Выбрать главу

Очевидно, ректор РСУ неплохо справился с поставленными оккупационными властями перед ним задачами и вошел в их доверие. Начиная с 1941 года В. С. Ильин был назначен уполномоченным фашистского Управления делами русской эмиграции в Протекторате и каждый месяц представлял в Берлин доклад «обо всем происходящем в общественной жизни русской эмиграции в Протекторате»… Помимо этого, Ильин обязан был отчитываться перед проректором немецкого Карлова университета Гервигом Гампрлем, под наблюдение которого был также отдан РСУ. Все документы РСУ должен был согласовывать с профессором Гампрлем и утверждать в полицейском управлении Праги.

Окрыленные ослепшей надеждой…

Известие о вступлении фашистской Германии в войну с Советским Союзом внесло оживление в ряды тех русских ученых-эмигрантов в Праге, которые никак не могли расстаться с давно заплесневелой идеей о возможности применения «сохраненного ими на чужбине научного и культурного русского потенциала» на освобожденной от большевиков родине. Реалии не брались во внимание: они жили воспоминаниями о будущем, которого никогда не будет…

И, естественно, некоторые из них достижение своей цели видели в сотрудничестве с фашистскими войсками — в данном случае «освободителями» России от ненавистных большевиков. «Сработало» древнее правило: «Враг моего врага — мой друг…» Кто-то сразу объявил о верноподданничестве нацистам, иные по-прежнему молчали, искусственно пытаясь отмежеваться от горьких размышлений «уходом с головой» в работу: в научные исследования, в преподавательскую, лекционную деятельность и тому подобное.

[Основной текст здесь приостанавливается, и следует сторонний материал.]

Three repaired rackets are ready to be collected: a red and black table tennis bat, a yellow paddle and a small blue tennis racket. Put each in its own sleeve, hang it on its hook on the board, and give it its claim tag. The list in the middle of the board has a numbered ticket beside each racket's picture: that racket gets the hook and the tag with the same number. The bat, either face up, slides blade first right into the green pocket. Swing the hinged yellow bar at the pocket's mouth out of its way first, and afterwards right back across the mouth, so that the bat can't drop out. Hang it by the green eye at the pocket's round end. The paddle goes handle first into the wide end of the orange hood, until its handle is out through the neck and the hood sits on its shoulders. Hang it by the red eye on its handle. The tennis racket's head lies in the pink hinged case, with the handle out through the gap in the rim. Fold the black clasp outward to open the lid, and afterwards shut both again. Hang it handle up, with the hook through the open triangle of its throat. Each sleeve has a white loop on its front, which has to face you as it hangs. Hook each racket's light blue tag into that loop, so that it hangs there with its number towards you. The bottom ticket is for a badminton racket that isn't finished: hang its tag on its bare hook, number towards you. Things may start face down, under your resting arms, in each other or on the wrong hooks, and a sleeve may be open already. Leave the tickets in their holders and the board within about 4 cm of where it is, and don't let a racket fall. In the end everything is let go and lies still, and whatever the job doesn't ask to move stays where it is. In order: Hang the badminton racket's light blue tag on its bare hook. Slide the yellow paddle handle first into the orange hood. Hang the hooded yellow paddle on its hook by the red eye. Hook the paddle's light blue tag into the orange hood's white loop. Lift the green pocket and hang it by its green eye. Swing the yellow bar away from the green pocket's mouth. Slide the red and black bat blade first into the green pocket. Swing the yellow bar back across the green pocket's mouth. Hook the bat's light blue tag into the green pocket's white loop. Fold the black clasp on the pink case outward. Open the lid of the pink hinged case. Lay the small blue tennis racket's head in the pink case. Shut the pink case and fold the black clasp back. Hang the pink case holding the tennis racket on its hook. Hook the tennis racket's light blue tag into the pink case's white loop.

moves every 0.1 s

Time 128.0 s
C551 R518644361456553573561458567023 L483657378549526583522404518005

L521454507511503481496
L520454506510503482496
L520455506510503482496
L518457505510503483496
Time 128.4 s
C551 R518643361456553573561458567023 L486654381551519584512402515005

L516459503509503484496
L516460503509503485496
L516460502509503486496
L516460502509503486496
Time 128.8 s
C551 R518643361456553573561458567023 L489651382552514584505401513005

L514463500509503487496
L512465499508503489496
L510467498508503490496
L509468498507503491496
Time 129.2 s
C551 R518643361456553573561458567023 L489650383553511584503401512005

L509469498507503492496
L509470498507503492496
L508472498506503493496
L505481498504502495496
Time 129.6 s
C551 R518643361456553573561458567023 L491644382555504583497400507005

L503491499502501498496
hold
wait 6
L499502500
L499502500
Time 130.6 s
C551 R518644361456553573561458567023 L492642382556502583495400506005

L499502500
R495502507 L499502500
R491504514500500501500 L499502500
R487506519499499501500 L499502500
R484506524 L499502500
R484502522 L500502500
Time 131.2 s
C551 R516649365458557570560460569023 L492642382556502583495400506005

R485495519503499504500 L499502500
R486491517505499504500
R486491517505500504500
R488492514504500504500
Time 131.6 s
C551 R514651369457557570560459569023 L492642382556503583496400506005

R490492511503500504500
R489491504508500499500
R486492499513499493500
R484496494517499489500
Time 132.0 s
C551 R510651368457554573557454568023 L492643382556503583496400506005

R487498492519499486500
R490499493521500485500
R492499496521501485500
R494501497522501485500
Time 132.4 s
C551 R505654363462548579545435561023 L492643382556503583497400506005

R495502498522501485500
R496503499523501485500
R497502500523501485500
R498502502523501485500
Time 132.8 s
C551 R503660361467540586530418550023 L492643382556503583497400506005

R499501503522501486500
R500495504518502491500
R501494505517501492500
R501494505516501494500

Очевидно, панический страх — ни в коем случае не вызвать раздражение и недовольство немецких хозяев — заставлял порой людей переступать черту. После рассекречивания части архивов русские ученые представили широкой публике интереснейшие документы, дающие не только пищу для раздумий мыслящим людям, но зачастую служащие импульсом для дальнейших исследований и открытий.

Вправе только господь бог…

Неблаговидная роль руководства РСУ в деле, связанном с арестом директора Русского культурно-исторического музея В. Ф. Булгакова, прослеживается в письме В. С. Ильина, написанном в 1941 году из Бадена в Прагу — своему коллеге, заместителю председателя Совета преподавателей РСУ А. Н. Фатееву: «О Булгакове поговорите с Гамперлем (в те времена — проректор немецкого Карлова университета, контролирующий все действия РСУ). Я бы предложил следующий проект отношений к Булгакову: если документ… действительно инкриминирующий и его уличающий в коммунизме, хотя бы и в христианском, то его, конечно, нам защищать и покрывать не следует, иначе тень падает и на нас. Подобный опыт, и не раз, уже пережили воинские организации и для них это кончилось плохо. Булгакова, в случае его связи с коммунистами, нужно удалить и разоблачить самим…»

Русские ученые Е. П. Аксенова и М. Ю. Досталь очень корректны в оценке этого поступка. Наверное, это единственно верный путь для ныне живущих поколений. Слишком мало времени нас отделяет от той ужасной трагедии, которая случилась с нашими соотечественниками на чужбине. Живы многие из их прямых потомков, во имя будущего которых приходилось выживать в эмиграции, совершая порой не совсем благовидные поступки. «Не ведают, что творят» — воистину…

У каждого — свой разговор с Богом. И у них есть такое право.

Страшные жертвы

Русские эмигранты в Праге оказались в годы Второй мировой войны между молотом и наковальней. Они были чужими и для своей бывшей родины, их считала неблагонадежными и фашистская Германия.

После нападения нацистов на Советский Союз гестапо арестовало сотни русских эмигрантов в Праге. Некоторые из них были сразу отправлены в концентрационные лагеря, другие томились в тюрьмах. А за теми, кого все-таки выпускали на свободу, был установлен строжайший надзор. К примеру, политика С. Маслова и писателя В. Воеводина нацисты арестовывали дважды: в 1941 и в 1944 годах. Под особым контролем находились сочувствующие Советскому Союзу, которые надеялись увидеть в победах Красной Армии освобождение России от тоталитарного большевистского режима.